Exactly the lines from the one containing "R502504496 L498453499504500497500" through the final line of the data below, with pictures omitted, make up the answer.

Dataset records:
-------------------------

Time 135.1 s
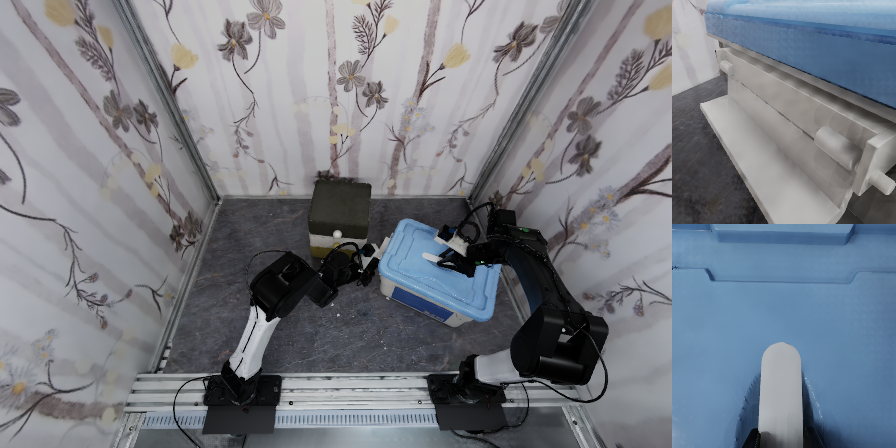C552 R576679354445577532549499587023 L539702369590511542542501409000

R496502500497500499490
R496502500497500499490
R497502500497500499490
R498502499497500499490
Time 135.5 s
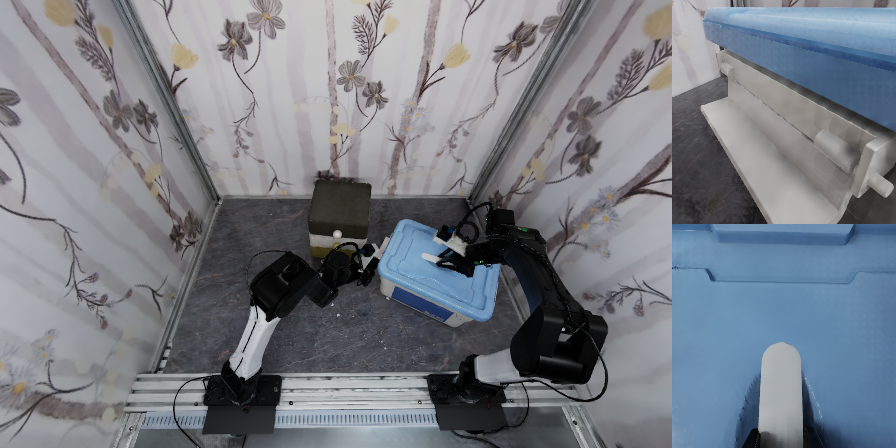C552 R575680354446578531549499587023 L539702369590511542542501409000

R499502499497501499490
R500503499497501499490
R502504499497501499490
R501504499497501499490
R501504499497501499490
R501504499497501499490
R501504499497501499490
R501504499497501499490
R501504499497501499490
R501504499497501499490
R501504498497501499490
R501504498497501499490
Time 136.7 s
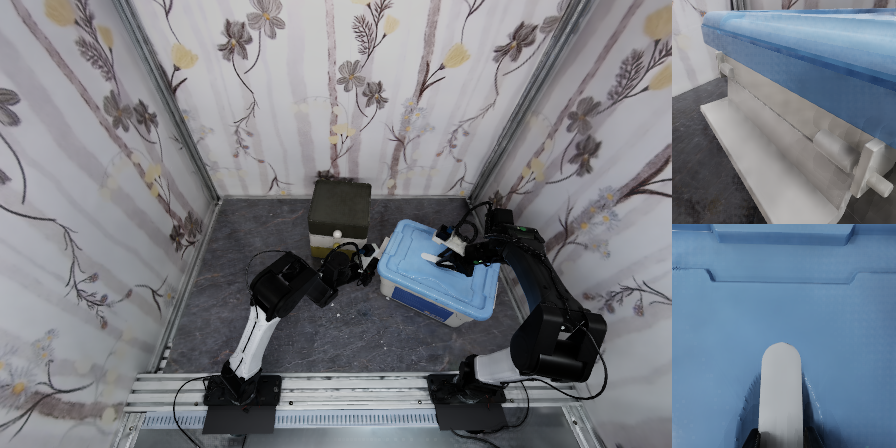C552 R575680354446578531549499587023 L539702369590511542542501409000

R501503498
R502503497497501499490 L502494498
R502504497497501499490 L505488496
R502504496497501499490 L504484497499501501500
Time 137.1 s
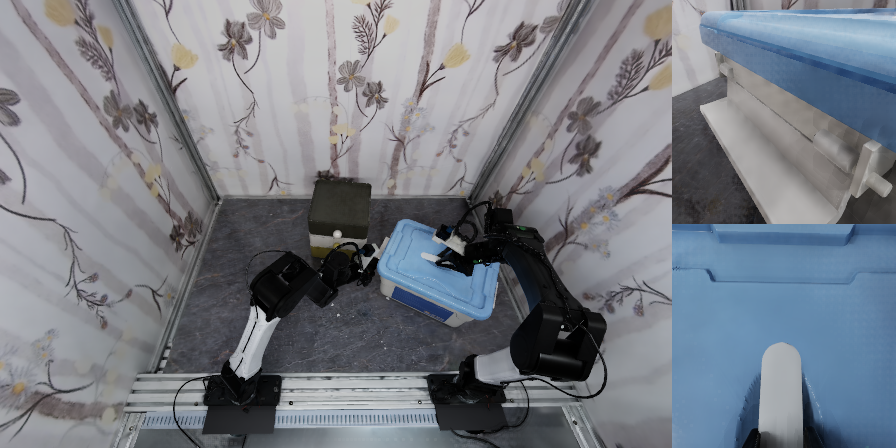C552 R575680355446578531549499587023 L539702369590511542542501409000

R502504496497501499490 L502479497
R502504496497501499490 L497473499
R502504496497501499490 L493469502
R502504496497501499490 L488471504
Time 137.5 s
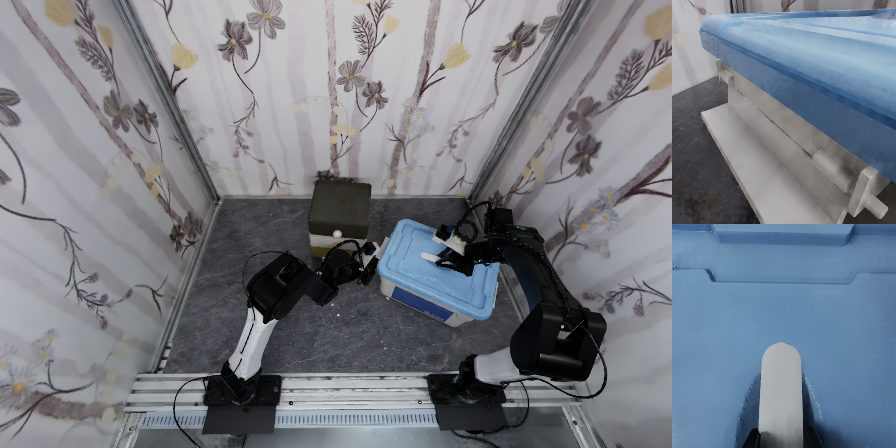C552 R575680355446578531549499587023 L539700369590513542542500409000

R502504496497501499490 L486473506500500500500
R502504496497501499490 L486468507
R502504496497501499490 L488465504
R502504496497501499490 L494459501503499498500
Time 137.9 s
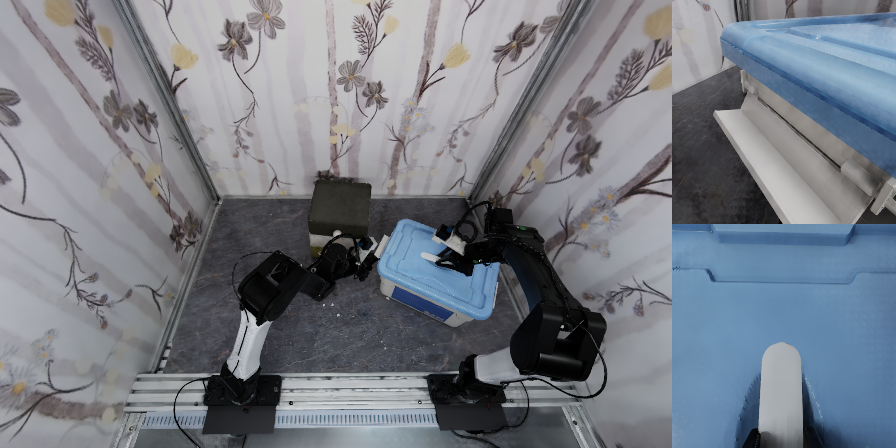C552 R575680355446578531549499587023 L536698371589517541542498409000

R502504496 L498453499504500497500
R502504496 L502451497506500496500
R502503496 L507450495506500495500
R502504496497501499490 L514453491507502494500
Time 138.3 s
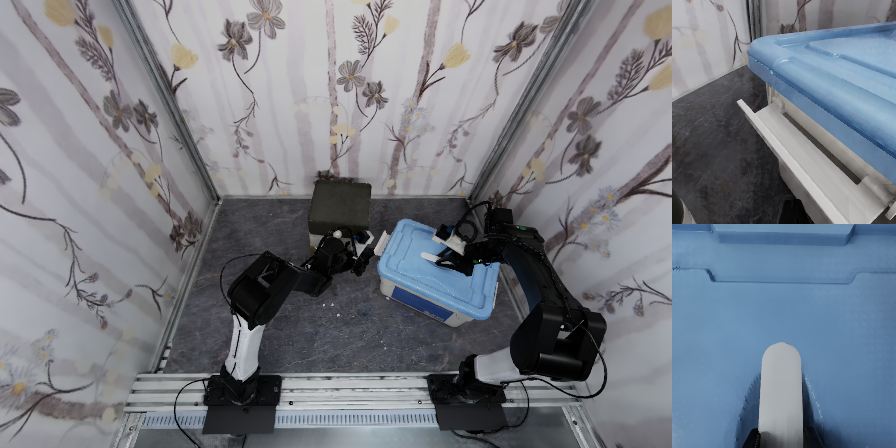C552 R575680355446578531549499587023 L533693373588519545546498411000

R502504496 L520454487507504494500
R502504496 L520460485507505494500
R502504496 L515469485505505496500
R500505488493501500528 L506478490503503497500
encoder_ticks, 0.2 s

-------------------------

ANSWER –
R502504496 L498453499504500497500
R502504496 L502451497506500496500
R502503496 L507450495506500495500
R502504496497501499490 L514453491507502494500
Time 138.3 s
C552 R575680355446578531549499587023 L533693373588519545546498411000

R502504496 L520454487507504494500
R502504496 L520460485507505494500
R502504496 L515469485505505496500
R500505488493501500528 L506478490503503497500
encoder_ticks, 0.2 s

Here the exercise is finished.